D’autant que pour ce qui est de l’isolation par l’extérieur (ITE) entreprise sur l’immeuble de Paris 15ème, les bottes de paille ont été fournies en circuit court, depuis un agriculteur de Seine-et-Marne.
Un chantier-école sur les techniques d’application du biosourcé
La réhabilitation de logements sociaux rue Convention fait donc partie de ces chantiers-écoles, partagés entre de la théorie et la mise en œuvre. C’était d’ailleurs l’occasion pour Volker Ehrlich, architecte de Trait Vivant, de tester une technique de pose, faisant appel à des sangles en polypropylène, afin de fixer les bottes de paille au mur.
L’idée a été trouvée lorsqu’il rénovait sa propre maison, en remplacement des épines de bois, certes robustes mais épuisantes à poser. Si ces dernièreres sont appliquées entre le troisième et le dernier étage de l’immeuble, la partie inférieure a accueilli les bretelles polypropylène. Un mix pour une démarche d'assurabilité et de démontrabilité quant à l’efficacité de la technique.
« L’objectif de Paris Habitat c’est de trouver des techniques reproductibles de chantier (...) La bretelle est venue en opportunité, parce que finalement le chantier se passait bien et on avait envie d’aller plus loin », nous explique Benoît Quertier.
En plus de la performance, ce type d’expérimentation présente un intérêt économique. « Sur le coût, on était à peu près répartis entre quatre parts du gâteau : un quart du coût l’échafaudage, un quart du coût la charpente, un quart du coût l’isolation paille, un quart du coût l’isolation enduit. Le bois a un coût essource important, donc réduire et être encore plus sobre dans l’apport du bois, ça permettrait d’être encore meilleure », développe le chef Patrimoine de Paris Habitat.

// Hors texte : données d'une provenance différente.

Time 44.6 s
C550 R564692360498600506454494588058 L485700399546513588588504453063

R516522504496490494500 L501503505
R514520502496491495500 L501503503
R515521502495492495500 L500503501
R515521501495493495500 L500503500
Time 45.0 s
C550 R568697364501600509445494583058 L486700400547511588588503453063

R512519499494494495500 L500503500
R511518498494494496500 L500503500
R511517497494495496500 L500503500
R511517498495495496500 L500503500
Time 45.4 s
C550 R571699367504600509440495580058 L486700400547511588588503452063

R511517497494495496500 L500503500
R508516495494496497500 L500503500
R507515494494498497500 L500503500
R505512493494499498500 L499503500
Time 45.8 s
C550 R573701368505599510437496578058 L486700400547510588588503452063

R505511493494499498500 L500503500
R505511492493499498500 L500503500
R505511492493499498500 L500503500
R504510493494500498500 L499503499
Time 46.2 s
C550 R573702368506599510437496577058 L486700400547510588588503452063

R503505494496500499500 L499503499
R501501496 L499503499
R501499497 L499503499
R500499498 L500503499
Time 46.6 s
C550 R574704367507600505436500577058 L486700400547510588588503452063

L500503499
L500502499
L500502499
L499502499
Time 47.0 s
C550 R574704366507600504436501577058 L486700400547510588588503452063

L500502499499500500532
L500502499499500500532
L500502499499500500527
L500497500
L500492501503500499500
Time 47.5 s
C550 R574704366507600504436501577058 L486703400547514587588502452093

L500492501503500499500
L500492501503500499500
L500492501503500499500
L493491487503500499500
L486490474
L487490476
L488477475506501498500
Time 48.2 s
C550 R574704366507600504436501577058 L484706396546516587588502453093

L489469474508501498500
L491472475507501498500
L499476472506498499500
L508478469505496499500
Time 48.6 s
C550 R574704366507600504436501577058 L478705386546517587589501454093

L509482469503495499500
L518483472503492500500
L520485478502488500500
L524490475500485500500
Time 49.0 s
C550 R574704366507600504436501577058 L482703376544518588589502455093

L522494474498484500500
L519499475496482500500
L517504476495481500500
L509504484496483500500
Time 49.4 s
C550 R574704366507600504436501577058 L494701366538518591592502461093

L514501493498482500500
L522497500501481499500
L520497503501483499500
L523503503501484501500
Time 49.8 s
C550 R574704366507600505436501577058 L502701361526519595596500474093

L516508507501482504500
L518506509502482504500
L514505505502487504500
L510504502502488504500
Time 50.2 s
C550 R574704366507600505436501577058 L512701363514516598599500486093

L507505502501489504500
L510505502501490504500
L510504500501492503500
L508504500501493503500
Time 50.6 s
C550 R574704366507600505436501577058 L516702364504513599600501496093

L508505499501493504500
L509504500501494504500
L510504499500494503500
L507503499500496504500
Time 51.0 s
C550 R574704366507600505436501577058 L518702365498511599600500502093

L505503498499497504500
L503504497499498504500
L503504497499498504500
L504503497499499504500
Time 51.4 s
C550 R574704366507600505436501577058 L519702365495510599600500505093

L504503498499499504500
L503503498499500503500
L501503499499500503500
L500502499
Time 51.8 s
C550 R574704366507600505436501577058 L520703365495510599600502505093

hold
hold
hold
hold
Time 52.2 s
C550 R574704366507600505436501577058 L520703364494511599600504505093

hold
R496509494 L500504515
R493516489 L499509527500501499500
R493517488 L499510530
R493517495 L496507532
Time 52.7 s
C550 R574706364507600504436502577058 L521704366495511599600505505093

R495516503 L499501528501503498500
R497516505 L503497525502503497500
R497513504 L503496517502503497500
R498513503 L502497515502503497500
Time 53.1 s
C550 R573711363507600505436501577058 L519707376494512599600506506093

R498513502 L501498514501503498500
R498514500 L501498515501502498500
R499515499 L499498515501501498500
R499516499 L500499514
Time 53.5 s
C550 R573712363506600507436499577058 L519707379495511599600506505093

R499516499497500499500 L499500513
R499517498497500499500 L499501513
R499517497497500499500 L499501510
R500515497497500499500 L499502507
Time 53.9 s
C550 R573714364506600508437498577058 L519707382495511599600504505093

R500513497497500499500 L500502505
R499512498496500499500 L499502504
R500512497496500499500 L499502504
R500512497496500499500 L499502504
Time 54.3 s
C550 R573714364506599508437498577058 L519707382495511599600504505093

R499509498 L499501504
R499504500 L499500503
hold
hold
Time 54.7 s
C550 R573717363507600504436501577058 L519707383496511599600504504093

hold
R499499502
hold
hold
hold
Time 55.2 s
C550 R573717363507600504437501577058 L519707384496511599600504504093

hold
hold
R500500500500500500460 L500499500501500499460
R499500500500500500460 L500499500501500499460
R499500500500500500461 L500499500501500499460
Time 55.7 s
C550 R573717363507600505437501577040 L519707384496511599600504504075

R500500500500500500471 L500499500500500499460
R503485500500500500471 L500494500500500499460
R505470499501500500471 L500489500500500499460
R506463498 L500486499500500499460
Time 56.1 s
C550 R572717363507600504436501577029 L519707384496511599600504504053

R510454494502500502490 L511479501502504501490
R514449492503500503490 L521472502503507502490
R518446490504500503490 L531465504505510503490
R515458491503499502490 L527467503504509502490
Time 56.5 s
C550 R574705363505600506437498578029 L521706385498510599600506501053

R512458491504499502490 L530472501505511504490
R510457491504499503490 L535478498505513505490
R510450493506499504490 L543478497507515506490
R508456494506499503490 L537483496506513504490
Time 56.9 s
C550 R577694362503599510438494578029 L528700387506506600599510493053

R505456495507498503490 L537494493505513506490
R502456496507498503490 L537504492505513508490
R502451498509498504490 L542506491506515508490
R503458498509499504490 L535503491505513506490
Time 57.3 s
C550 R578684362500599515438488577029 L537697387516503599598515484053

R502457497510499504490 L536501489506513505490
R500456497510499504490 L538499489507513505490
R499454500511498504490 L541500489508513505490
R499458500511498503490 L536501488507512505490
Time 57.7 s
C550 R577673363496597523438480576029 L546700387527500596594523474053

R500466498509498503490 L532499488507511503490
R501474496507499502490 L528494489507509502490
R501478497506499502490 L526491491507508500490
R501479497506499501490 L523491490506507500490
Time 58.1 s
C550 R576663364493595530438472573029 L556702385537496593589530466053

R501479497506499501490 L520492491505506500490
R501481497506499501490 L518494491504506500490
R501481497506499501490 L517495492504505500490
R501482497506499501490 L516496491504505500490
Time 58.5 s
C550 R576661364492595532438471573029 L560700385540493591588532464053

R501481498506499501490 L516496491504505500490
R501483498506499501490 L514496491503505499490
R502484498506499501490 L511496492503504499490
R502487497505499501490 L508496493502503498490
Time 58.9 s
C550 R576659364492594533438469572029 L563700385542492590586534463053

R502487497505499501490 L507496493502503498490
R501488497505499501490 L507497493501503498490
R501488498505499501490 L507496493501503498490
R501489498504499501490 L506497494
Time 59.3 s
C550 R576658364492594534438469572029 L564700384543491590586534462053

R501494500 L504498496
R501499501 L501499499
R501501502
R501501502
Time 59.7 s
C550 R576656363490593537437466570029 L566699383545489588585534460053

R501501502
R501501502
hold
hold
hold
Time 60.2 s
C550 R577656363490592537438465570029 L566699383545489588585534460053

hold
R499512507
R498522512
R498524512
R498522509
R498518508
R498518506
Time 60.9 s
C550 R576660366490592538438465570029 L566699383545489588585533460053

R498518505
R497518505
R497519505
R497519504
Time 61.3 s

Le biosourcé, un tremplin professionnel ?
Au total, les travaux d’ITE ont réuni une soixantaine de bénévoles, dont une majorité d’étudiants ou jeunes diplômés en architecture, ingénierie, voire artisanat du bâtiment. L’occasion pour eux de mettre la main à la pâte, ou plutôt à la terre.
Selon Volker Ehrlich, les matériaux biosourcés incitent à la créativité des professionnels en herbe, mais aussi des plus aguerris. « Les artisans les plus motivés dans le milieu de la charpente ou de la menuiserie, vivent une certaine frustration, puisqu’ils ne peuvent plus exercer leur métier. Ils ne sont devenus que des poseurs », nous expose-t-il.
La perte d’un savoir-faire face à une « corset réglementaire » rigide et des décideurs « qui ferment la porte à des solutions viables et sensées et qui permettent de répondre aux enjeux contemporains », abonde l’architecte.
Derrière le recours à l’ITE en paille et au biosourcé en général, il y a chez certains acteurs l’idée de retourner à des matières premières et limiter la casse environnementale. Ce qui donne « de la joie sensorielle, du sens, une orientation » chez les plus jeunes, relève l’architecte Volker Ehrlich.
De quoi provoquer des vocations dans l’artisanat du bâtiment. Les pénuries de main d'œuvre sont toujours y sont encore prégnantes. En particulier dans la rénovation, secteur qui cherche à former davantage.